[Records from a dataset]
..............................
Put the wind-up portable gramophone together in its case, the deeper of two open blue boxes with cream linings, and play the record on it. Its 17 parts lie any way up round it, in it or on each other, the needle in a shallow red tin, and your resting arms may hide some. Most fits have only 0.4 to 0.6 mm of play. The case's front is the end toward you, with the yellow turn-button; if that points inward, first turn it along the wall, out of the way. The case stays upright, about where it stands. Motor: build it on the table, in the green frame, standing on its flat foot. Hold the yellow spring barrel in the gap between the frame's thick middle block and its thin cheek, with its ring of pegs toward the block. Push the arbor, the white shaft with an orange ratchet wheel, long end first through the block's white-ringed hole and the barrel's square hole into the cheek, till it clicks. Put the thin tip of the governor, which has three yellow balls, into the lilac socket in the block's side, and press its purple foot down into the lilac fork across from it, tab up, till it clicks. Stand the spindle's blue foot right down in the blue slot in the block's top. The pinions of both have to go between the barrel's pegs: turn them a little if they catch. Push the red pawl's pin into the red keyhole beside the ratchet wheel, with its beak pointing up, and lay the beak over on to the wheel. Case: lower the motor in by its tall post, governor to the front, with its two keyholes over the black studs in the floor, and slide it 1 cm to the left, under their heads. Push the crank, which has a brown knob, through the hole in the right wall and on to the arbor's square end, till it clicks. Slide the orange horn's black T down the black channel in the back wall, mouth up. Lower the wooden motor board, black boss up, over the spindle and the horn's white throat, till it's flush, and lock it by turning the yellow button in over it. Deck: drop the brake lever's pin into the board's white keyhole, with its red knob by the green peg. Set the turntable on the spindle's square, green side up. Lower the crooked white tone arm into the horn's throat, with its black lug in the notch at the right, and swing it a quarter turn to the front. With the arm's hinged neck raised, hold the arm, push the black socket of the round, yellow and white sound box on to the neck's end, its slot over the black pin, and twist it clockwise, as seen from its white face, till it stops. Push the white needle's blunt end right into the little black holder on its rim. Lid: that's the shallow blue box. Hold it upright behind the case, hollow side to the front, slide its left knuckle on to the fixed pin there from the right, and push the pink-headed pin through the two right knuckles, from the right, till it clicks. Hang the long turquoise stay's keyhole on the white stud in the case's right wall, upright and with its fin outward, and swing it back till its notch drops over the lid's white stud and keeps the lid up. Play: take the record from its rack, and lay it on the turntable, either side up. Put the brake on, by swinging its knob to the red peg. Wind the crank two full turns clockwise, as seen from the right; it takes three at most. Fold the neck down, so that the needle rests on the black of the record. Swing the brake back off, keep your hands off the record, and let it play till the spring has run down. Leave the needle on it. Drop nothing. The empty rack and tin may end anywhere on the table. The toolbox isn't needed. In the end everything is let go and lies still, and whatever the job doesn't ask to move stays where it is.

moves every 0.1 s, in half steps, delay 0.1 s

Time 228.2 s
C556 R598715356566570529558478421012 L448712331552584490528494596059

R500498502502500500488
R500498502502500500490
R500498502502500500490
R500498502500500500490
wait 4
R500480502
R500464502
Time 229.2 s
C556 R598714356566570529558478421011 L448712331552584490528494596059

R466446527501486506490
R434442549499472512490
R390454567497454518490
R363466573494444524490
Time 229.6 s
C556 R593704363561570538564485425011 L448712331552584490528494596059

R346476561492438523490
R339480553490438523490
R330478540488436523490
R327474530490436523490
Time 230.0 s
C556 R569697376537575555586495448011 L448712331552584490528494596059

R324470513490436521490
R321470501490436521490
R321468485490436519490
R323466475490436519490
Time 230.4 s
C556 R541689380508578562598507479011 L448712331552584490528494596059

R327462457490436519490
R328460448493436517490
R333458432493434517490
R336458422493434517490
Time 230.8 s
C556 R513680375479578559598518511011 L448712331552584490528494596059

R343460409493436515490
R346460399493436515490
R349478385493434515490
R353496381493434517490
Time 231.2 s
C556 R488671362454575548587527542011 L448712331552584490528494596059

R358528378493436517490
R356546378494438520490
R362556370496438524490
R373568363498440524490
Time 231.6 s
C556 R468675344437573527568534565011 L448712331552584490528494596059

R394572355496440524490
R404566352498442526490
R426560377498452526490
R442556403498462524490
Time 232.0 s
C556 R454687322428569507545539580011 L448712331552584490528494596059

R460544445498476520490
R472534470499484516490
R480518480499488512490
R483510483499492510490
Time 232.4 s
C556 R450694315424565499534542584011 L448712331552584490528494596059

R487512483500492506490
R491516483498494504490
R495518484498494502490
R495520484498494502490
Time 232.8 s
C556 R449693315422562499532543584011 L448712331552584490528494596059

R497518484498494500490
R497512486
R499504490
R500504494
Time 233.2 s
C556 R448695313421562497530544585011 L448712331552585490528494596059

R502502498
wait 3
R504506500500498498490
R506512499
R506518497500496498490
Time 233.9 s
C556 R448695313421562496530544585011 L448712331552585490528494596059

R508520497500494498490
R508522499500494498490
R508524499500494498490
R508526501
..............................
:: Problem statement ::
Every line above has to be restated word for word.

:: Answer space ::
Put the wind-up portable gramophone together in its case, the deeper of two open blue boxes with cream linings, and play the record on it. Its 17 parts lie any way up round it, in it or on each other, the needle in a shallow red tin, and your resting arms may hide some. Most fits have only 0.4 to 0.6 mm of play. The case's front is the end toward you, with the yellow turn-button; if that points inward, first turn it along the wall, out of the way. The case stays upright, about where it stands. Motor: build it on the table, in the green frame, standing on its flat foot. Hold the yellow spring barrel in the gap between the frame's thick middle block and its thin cheek, with its ring of pegs toward the block. Push the arbor, the white shaft with an orange ratchet wheel, long end first through the block's white-ringed hole and the barrel's square hole into the cheek, till it clicks. Put the thin tip of the governor, which has three yellow balls, into the lilac socket in the block's side, and press its purple foot down into the lilac fork across from it, tab up, till it clicks. Stand the spindle's blue foot right down in the blue slot in the block's top. The pinions of both have to go between the barrel's pegs: turn them a little if they catch. Push the red pawl's pin into the red keyhole beside the ratchet wheel, with its beak pointing up, and lay the beak over on to the wheel. Case: lower the motor in by its tall post, governor to the front, with its two keyholes over the black studs in the floor, and slide it 1 cm to the left, under their heads. Push the crank, which has a brown knob, through the hole in the right wall and on to the arbor's square end, till it clicks. Slide the orange horn's black T down the black channel in the back wall, mouth up. Lower the wooden motor board, black boss up, over the spindle and the horn's white throat, till it's flush, and lock it by turning the yellow button in over it. Deck: drop the brake lever's pin into the board's white keyhole, with its red knob by the green peg. Set the turntable on the spindle's square, green side up. Lower the crooked white tone arm into the horn's throat, with its black lug in the notch at the right, and swing it a quarter turn to the front. With the arm's hinged neck raised, hold the arm, push the black socket of the round, yellow and white sound box on to the neck's end, its slot over the black pin, and twist it clockwise, as seen from its white face, till it stops. Push the white needle's blunt end right into the little black holder on its rim. Lid: that's the shallow blue box. Hold it upright behind the case, hollow side to the front, slide its left knuckle on to the fixed pin there from the right, and push the pink-headed pin through the two right knuckles, from the right, till it clicks. Hang the long turquoise stay's keyhole on the white stud in the case's right wall, upright and with its fin outward, and swing it back till its notch drops over the lid's white stud and keeps the lid up. Play: take the record from its rack, and lay it on the turntable, either side up. Put the brake on, by swinging its knob to the red peg. Wind the crank two full turns clockwise, as seen from the right; it takes three at most. Fold the neck down, so that the needle rests on the black of the record. Swing the brake back off, keep your hands off the record, and let it play till the spring has run down. Leave the needle on it. Drop nothing. The empty rack and tin may end anywhere on the table. The toolbox isn't needed. In the end everything is let go and lies still, and whatever the job doesn't ask to move stays where it is.

moves every 0.1 s, in half steps, delay 0.1 s

Time 228.2 s
C556 R598715356566570529558478421012 L448712331552584490528494596059

R500498502502500500488
R500498502502500500490
R500498502502500500490
R500498502500500500490
wait 4
R500480502
R500464502
Time 229.2 s
C556 R598714356566570529558478421011 L448712331552584490528494596059

R466446527501486506490
R434442549499472512490
R390454567497454518490
R363466573494444524490
Time 229.6 s
C556 R593704363561570538564485425011 L448712331552584490528494596059

R346476561492438523490
R339480553490438523490
R330478540488436523490
R327474530490436523490
Time 230.0 s
C556 R569697376537575555586495448011 L448712331552584490528494596059

R324470513490436521490
R321470501490436521490
R321468485490436519490
R323466475490436519490
Time 230.4 s
C556 R541689380508578562598507479011 L448712331552584490528494596059

R327462457490436519490
R328460448493436517490
R333458432493434517490
R336458422493434517490
Time 230.8 s
C556 R513680375479578559598518511011 L448712331552584490528494596059

R343460409493436515490
R346460399493436515490
R349478385493434515490
R353496381493434517490
Time 231.2 s
C556 R488671362454575548587527542011 L448712331552584490528494596059

R358528378493436517490
R356546378494438520490
R362556370496438524490
R373568363498440524490
Time 231.6 s
C556 R468675344437573527568534565011 L448712331552584490528494596059

R394572355496440524490
R404566352498442526490
R426560377498452526490
R442556403498462524490
Time 232.0 s
C556 R454687322428569507545539580011 L448712331552584490528494596059

R460544445498476520490
R472534470499484516490
R480518480499488512490
R483510483499492510490
Time 232.4 s
C556 R450694315424565499534542584011 L448712331552584490528494596059

R487512483500492506490
R491516483498494504490
R495518484498494502490
R495520484498494502490
Time 232.8 s
C556 R449693315422562499532543584011 L448712331552584490528494596059

R497518484498494500490
R497512486
R499504490
R500504494
Time 233.2 s
C556 R448695313421562497530544585011 L448712331552585490528494596059

R502502498
wait 3
R504506500500498498490
R506512499
R506518497500496498490
Time 233.9 s
C556 R448695313421562496530544585011 L448712331552585490528494596059

R508520497500494498490
R508522499500494498490
R508524499500494498490
R508526501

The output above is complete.